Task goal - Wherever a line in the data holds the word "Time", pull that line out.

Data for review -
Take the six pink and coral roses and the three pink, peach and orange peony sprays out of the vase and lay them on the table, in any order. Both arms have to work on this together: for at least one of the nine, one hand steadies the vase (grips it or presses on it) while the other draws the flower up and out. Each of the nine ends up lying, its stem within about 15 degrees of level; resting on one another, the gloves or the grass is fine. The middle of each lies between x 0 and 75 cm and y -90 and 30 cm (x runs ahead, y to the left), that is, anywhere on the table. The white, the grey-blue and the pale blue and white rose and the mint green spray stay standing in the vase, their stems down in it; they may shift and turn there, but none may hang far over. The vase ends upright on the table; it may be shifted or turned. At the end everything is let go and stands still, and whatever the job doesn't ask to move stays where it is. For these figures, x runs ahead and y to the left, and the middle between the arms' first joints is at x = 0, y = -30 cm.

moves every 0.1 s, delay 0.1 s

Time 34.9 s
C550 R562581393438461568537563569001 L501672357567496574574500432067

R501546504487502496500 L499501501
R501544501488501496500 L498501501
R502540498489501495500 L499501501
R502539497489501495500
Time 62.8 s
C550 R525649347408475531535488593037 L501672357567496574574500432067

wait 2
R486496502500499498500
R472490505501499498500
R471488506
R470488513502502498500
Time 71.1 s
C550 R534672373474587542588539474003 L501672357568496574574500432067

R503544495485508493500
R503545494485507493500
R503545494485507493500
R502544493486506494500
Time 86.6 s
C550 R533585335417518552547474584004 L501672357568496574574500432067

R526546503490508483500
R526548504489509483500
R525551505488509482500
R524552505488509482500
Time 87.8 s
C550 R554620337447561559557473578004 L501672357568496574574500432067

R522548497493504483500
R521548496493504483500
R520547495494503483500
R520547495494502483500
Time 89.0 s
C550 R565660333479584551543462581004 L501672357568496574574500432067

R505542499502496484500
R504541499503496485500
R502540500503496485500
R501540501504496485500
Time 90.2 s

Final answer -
Time 34.9 s
Time 62.8 s
Time 71.1 s
Time 86.6 s
Time 87.8 s
Time 89.0 s
Time 90.2 s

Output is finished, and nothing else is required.